Department of Orthopedic Trauma, Peking University Third Hospital, Beijing, China.
Peking University Sixth Hospital, Beijing, China.
Pain Physician. 2019 Jan;22(1):15-28.
There have been many meta-analyses and systematic reviews that have discussed the differences between unilateral and bilateral balloon kyphoplasty. However, their conclusions regarding the efficacy and safety of bilateral balloon kyphoplasty in the treatment of osteoporotic vertebral compression fractures (OVCFs) are discordant.
We attempted to select the best evidence review to determine the differences between unilateral and bilateral balloon kyphoplasty, and we wanted to determine the best treatment approach for OVCFs.
A systematic review of overlapping meta-analyses.
The electronic databases of PubMed, Embase and The Cochrane Library were searched. The search extended through Sept. 30, 2017. Moreover, we manually searched the last 10 years of conference reports and papers from the Peking University Health Science Library and consulted 2 experts in the field for any additional relevant information.
We followed the Preferred Reporting Items for Systematic Reviews and Meta-Analysis (PRISMA) Statement and used "A Measurement Tool to Assess Systematic Reviews" (AMTASR) and the Oxford Levels of Evidence to assess the methodological quality of the studies. We applied the Jadad decision algorithm to select the best evidence review.
Seven meta-analyses were included in this systematic review. The AMTASR scores of the studies ranged from 4 to 9, with an average of 6. Finally, Sun H et al was shown to represent the best evidence study. Sun H et al proposed that the unilateral kyphoplasty required less surgical time and consumed less cement, reduced cement leakage, and improved short-term general health compared with that of bilateral kyphoplasty.
The AMTASR scores indicated that some of the included studies were of low quality. In addition, not all of the studies used the Grading of Recommendations Assessment, Development, and Evaluation (GRADE) level. When used, the GRADE level indicated that most of the results consisted of studies of low quality.
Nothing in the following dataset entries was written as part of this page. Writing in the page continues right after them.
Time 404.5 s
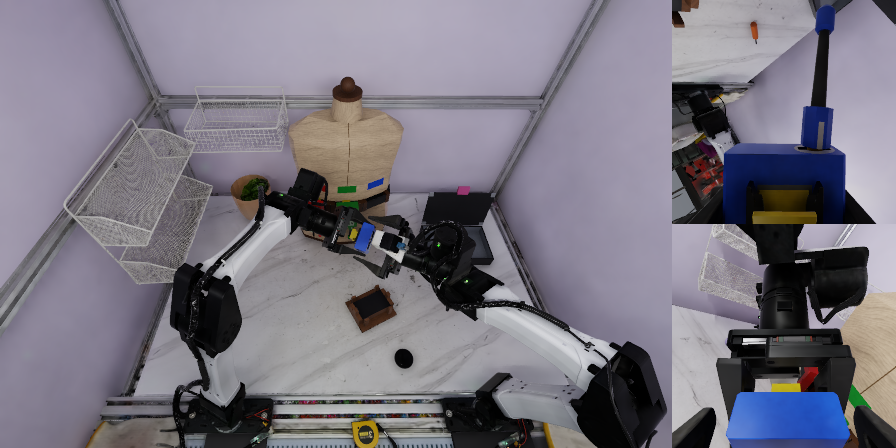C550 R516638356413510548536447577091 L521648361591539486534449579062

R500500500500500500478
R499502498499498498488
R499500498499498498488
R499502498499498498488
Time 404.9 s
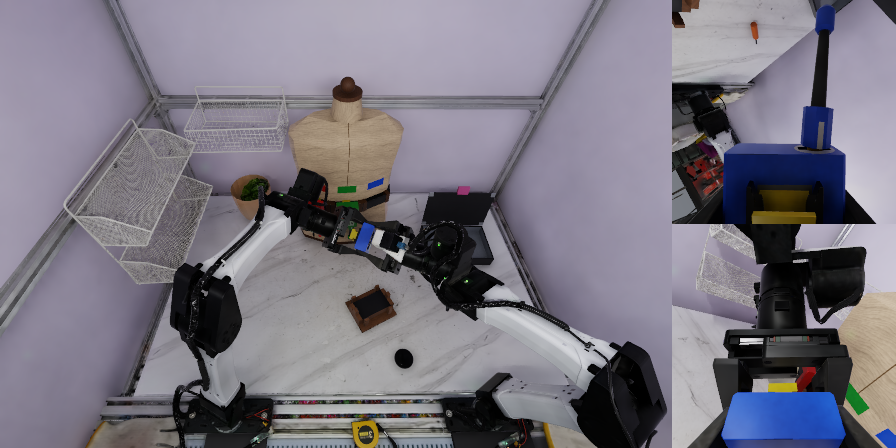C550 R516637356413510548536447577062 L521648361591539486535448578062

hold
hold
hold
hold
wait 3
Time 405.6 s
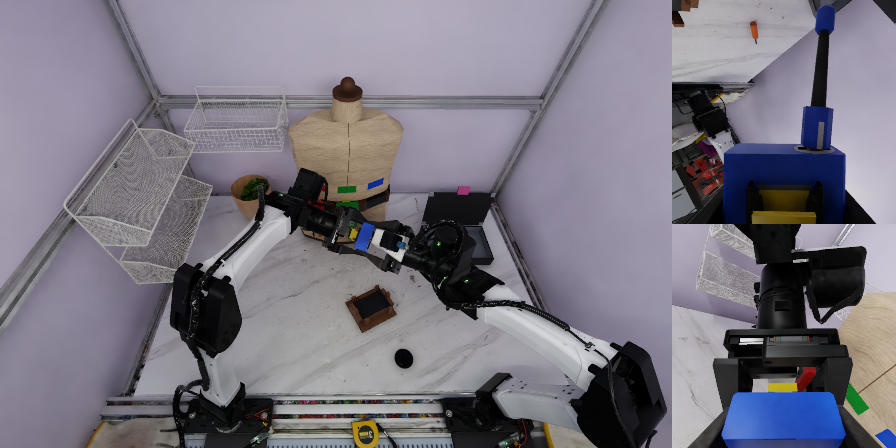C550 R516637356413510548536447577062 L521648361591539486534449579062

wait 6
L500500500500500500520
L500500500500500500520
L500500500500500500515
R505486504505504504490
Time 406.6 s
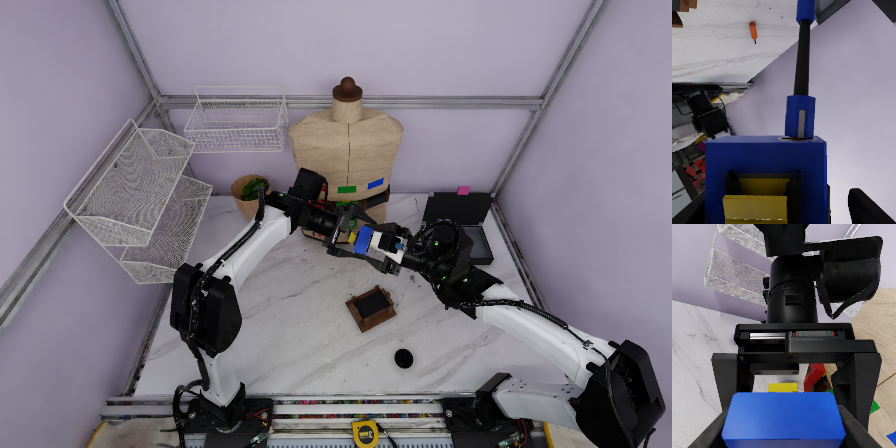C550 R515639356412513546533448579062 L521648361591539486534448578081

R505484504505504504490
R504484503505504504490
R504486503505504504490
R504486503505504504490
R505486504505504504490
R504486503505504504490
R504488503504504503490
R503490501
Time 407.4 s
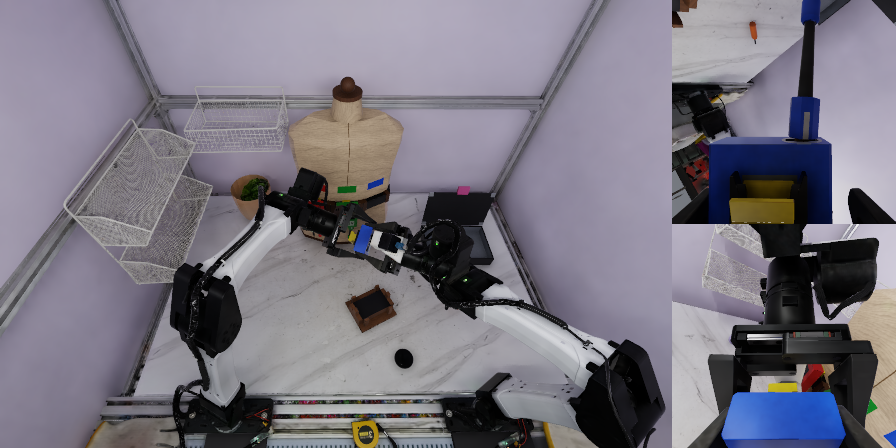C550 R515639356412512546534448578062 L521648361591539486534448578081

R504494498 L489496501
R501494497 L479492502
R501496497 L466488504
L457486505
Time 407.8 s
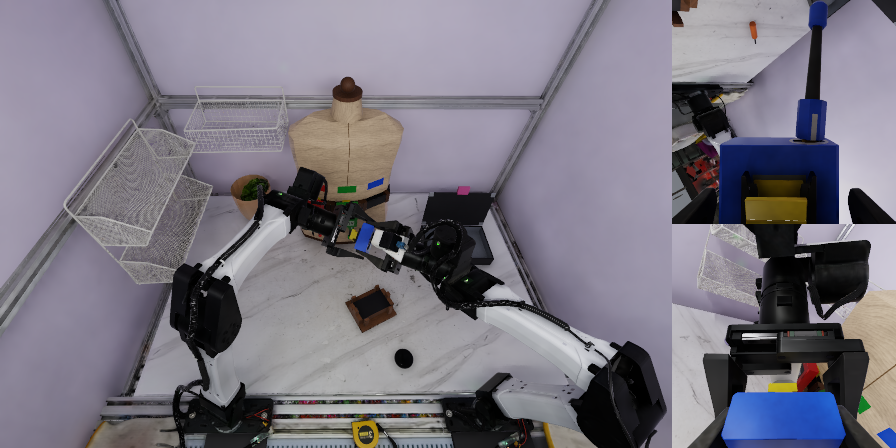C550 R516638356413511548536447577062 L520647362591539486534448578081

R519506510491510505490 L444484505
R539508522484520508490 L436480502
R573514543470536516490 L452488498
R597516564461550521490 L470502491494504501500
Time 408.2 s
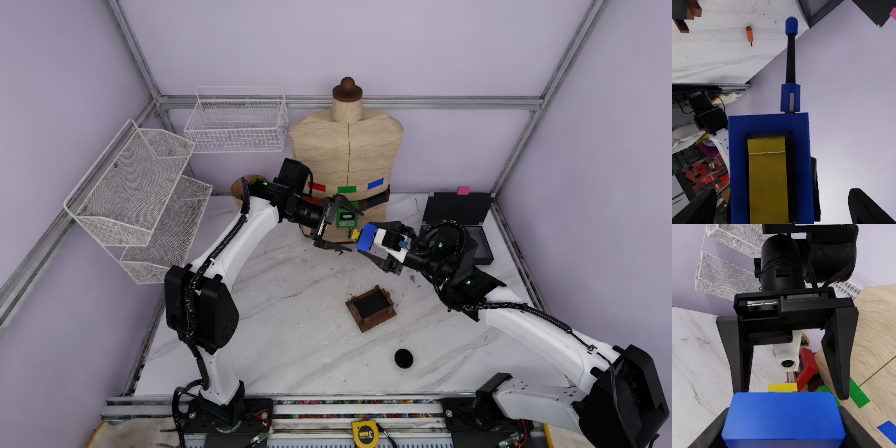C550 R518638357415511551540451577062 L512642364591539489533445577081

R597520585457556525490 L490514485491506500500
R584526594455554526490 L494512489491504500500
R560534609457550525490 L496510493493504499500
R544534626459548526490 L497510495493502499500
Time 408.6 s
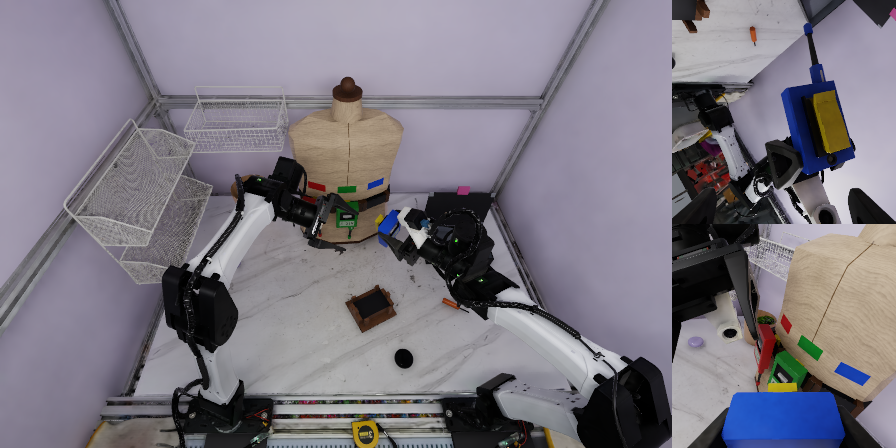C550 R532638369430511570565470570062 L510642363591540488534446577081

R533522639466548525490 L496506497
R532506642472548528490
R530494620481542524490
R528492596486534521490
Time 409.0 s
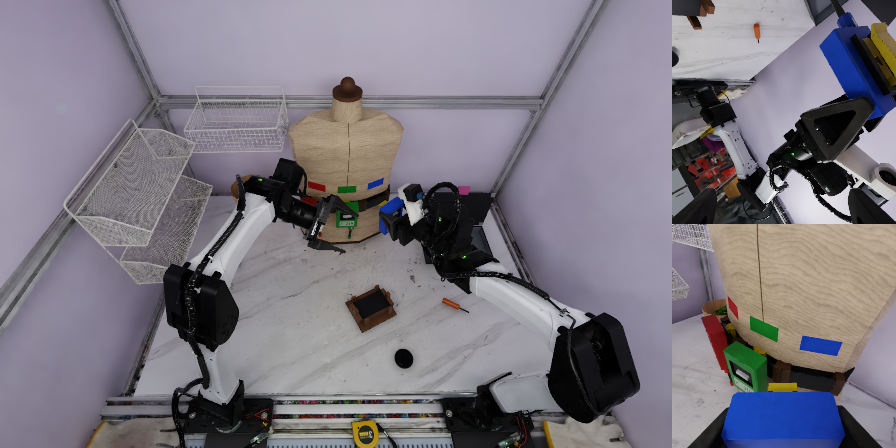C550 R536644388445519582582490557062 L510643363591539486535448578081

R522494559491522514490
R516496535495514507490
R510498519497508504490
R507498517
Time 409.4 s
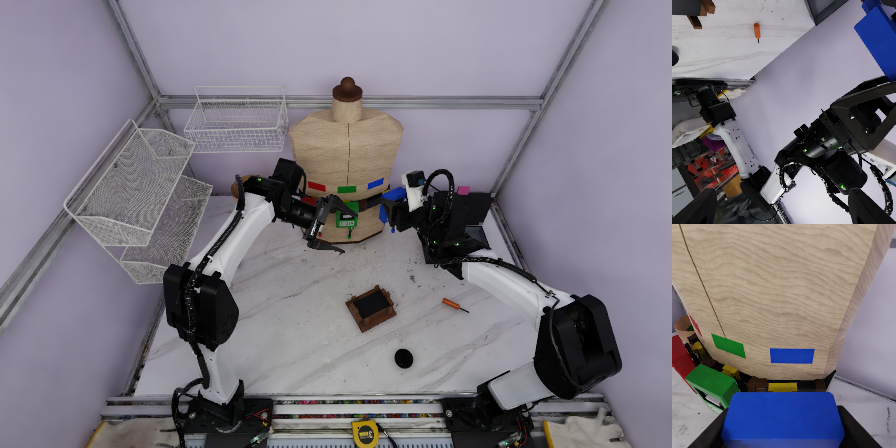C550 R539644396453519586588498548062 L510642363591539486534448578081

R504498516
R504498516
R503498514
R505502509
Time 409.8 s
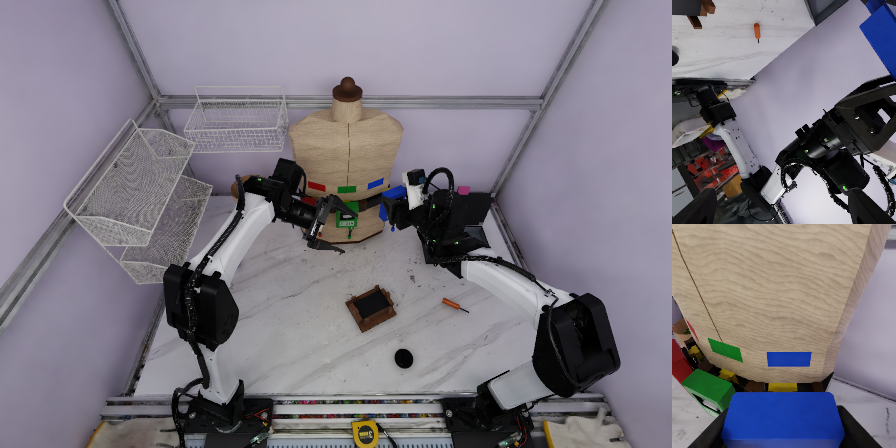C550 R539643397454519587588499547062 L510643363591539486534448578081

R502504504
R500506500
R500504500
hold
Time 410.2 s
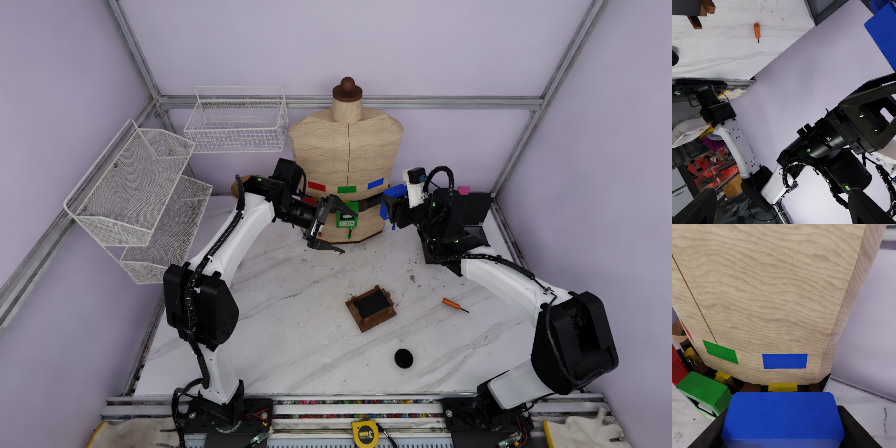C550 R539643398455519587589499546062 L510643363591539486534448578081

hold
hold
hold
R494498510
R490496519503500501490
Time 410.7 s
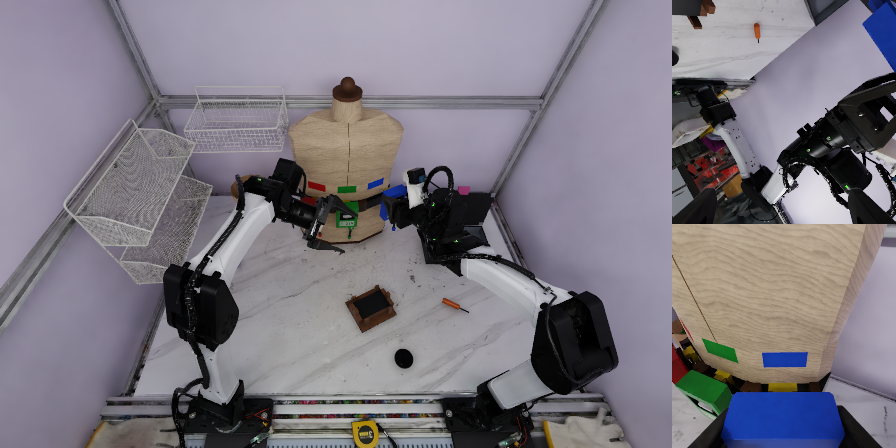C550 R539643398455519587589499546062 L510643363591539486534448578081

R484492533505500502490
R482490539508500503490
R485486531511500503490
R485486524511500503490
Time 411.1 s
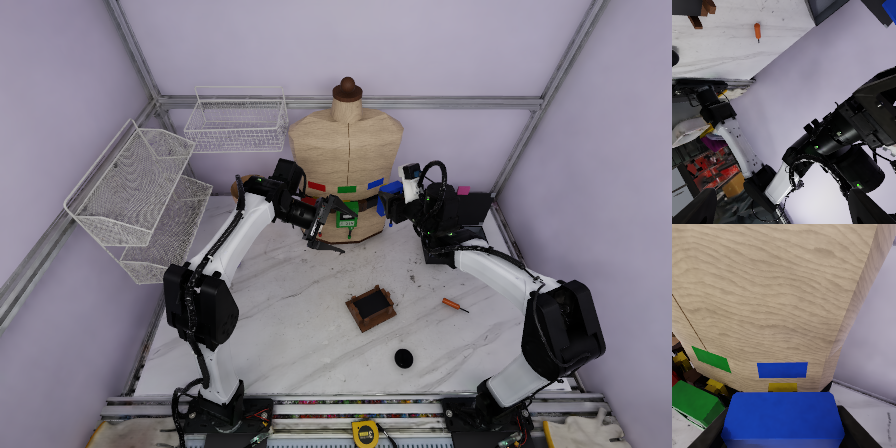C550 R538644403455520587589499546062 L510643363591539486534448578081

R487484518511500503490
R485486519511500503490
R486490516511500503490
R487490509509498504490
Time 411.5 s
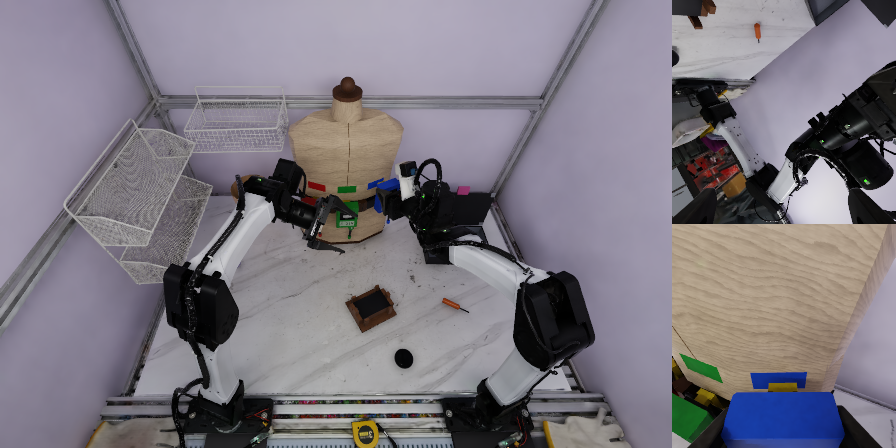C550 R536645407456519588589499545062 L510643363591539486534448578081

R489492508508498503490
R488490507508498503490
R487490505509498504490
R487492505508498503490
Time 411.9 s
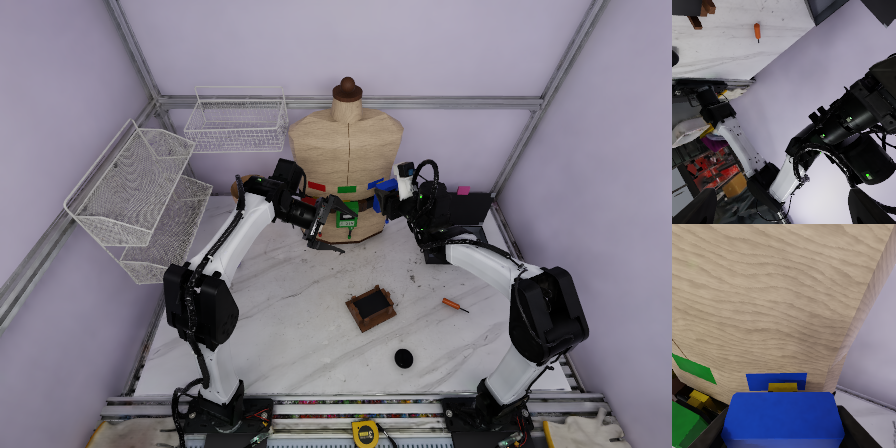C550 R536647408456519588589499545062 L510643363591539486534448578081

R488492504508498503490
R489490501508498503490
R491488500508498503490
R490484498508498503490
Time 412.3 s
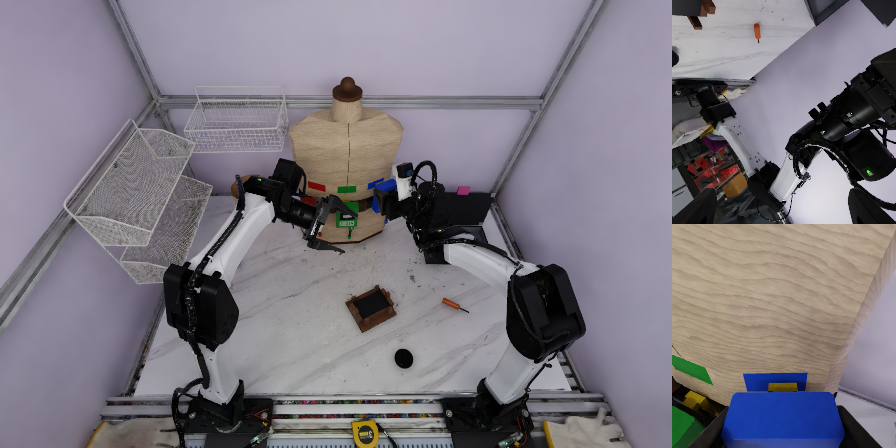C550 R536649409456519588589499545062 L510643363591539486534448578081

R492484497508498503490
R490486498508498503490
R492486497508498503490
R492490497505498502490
Unilateral kyphoplasty reduces the operative time, cement volume, and cement leakage rate compared with bilateral kyphoplasty. Therefore, we conclude that unilateral kyphoplasty is more advantageous, effective and safe, compared to bilateral kyphoplasty for the treatment of OVCFs.
Osteoporotic vertebral compression fracture, kyphoplasty, unilateral, bilateral, unipedicular, bipedicular, systematic review.
已有许多荟萃分析和系统评价讨论了单侧和双侧球囊扩张椎体后凸成形术之间的差异。然而,它们关于双侧球囊扩张椎体后凸成形术治疗骨质疏松性椎体压缩性骨折(OVCFs)的疗效和安全性的结论并不一致。
我们试图选择最佳的证据综述来确定单侧和双侧球囊扩张椎体后凸成形术之间的差异,并确定治疗 OVCFs 的最佳方法。
重叠荟萃分析的系统评价。
检索 PubMed、Embase 和 The Cochrane Library 的电子数据库。搜索范围截止到 2017 年 9 月 30 日。此外,我们手动检索了北京大学医学图书馆近 10 年的会议报告和论文,并咨询了 2 位该领域的专家,以获取任何其他相关信息。
我们遵循系统评价和荟萃分析的首选报告项目(PRISMA)声明,并使用“评估系统评价的测量工具”(AMTASR)和牛津证据水平来评估研究的方法学质量。我们应用 Jadad 决策算法来选择最佳证据综述。
本系统评价纳入了 7 项荟萃分析。研究的 AMTASR 评分范围为 4 至 9 分,平均 6 分。最终,孙赫等人的研究被认为是最佳证据研究。孙赫等人提出,与双侧后凸成形术相比,单侧后凸成形术需要的手术时间更短,消耗的骨水泥更少,减少了骨水泥渗漏,并改善了短期总体健康状况。
AMTASR 评分表明,一些纳入的研究质量较低。此外,并非所有研究都使用了推荐评估、制定和评估(GRADE)水平。当使用时,GRADE 水平表明大多数结果来自于低质量的研究。
与双侧后凸成形术相比,单侧后凸成形术可减少手术时间、骨水泥量和骨水泥渗漏率。因此,我们得出结论,与双侧后凸成形术相比,单侧后凸成形术在治疗 OVCFs 方面更具优势、更有效、更安全。
骨质疏松性椎体压缩性骨折;后凸成形术;单侧;双侧;单侧入路;双侧入路;系统评价。